Carlos Henrique Brack  

          Primeiro-Tenente, servia eu no Navio-Hidrográfico CANOPUS. Trabalhávamos em levantamentos para a confecção da Carta 1400 (da foz do Rio Doce a São João da Barra), numa área de pouca navegação. No meu quarto de serviço foi colocado um marinheiro que exercia, no tijupá, as funções de vigia. Nada vigiava. Ao término do quarto, quando se apresentava no passadiço após ter passado o serviço, invariavelmente eu perguntava:

          «Como é? Você não viu nenhum alvo?»

          «Não senhor»   respondia ele. Sempre.

          Eu, então, discorria sobre quantos alvos eu próprio havia detectado pelo visual. Repreendia-o, mas não se corrigia.

          Transcorrida uma semana, talvez duas, ao terminar um quarto de meia-noite às quatro, todo debaixo de um aguaceiro terrível, o marujo, à minha pergunta, respondeu:

          «Só uma bóia de sino, tenente. O navio passou pertinho dela.»

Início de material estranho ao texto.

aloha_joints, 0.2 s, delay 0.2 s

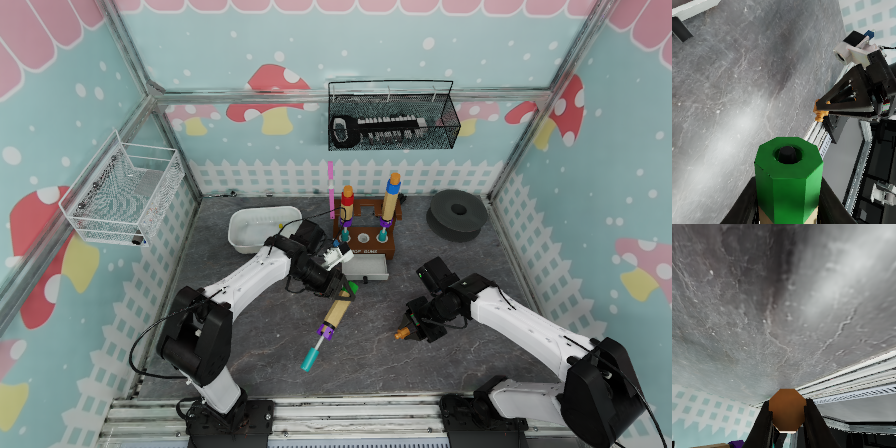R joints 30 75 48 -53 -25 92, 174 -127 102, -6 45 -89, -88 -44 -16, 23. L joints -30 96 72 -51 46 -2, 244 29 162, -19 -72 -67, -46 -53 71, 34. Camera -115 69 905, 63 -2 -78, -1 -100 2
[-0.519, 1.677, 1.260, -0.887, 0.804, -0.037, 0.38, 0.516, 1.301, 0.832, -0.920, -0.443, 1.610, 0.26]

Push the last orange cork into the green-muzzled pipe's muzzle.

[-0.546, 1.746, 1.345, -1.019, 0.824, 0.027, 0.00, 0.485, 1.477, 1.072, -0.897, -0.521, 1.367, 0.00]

          «Bóia de sino, rapaz? Que história é essa?»

          «É, tenente; uma bóia de sino. Badalava à beça e passou pertinho do navio, aqui por bombordo.»

          «Bem,» repliquei sem entender direito. «Está dispensado. Vá dormir.»

          Fui até à carta de navegação, conferi nossa posição. Procurei uma bóia de sino que talvez tivesse garrado, sei lá... Nada. Outras cartas, Roteiro, aviso aos navegantes. Não havia bóias de sino nas costas brasileiras.

          Passei o serviço e desci para a praça d'armas. Estava fazendo um lanche, quando me deu o estalo.

          «Qual bóia de sino, qual nada. Era um pescador!!!» Passáramos tão perto de sua embarcação que o homem, talvez sem lanterna, ou com o lampião estropiado pelo aguaceiro, badalou o sino, procurando chamar a atenção do navio.

          Quando o sangue me voltou, eu estava uma fera. Já havia pedido ao Imediato que tirasse aquele homem de meu quarto de serviço.

          Voltei ao passadiço e lancei seu nome no Livro de Contravenções. No dia seguinte, o Imediato transferiu o marujo para outro quarto.

Transcrito do livro Maria Japona e outras histórias,
(à venda na biblioteca do Clube Naval, e, na Papel Virtual ).
 

 

 
O MAR PORTUGUÊS

Fernando Pessoa  


Ó mar salgado, quanto do teu sal
São lágrimas de Portugal!
Por te cruzarmos, quantas mães choraram,
Quantos filhos em vão rezaram!
Quantas noivas ficaram por casar
Para que fosses nosso, ó mar!


Valeu a pena? Tudo vale a pena
Se a alma não é pequena.
Quem quer passar além do Bojador
Tem que passar além da dor.
Deus ao mar o perigo e o abismo deu,
Mas nele é que espelhou o céu."
 

 

 
A BANDEIRA DE PIRATA

Gabriel de Almeida  

Primeiro-Tenente, servia eu no Navio-Hidrográfico JOSÉ BONIFÁCIO, ao fim do levantamento de fim de curso de especialização de oficiais de 1959. Navegávamos na velocidade máxima de 6 nós, com destino ao Rio de Janeiro, em meio a uma tempestade, provocada pelo famoso vento "Carpinteiro da Praia". Estávamos na costa do Rio Grande do Sul, ao entardecer, quase avistando o Farol do Cabo Santa Marta, onde o tempo parecia bom.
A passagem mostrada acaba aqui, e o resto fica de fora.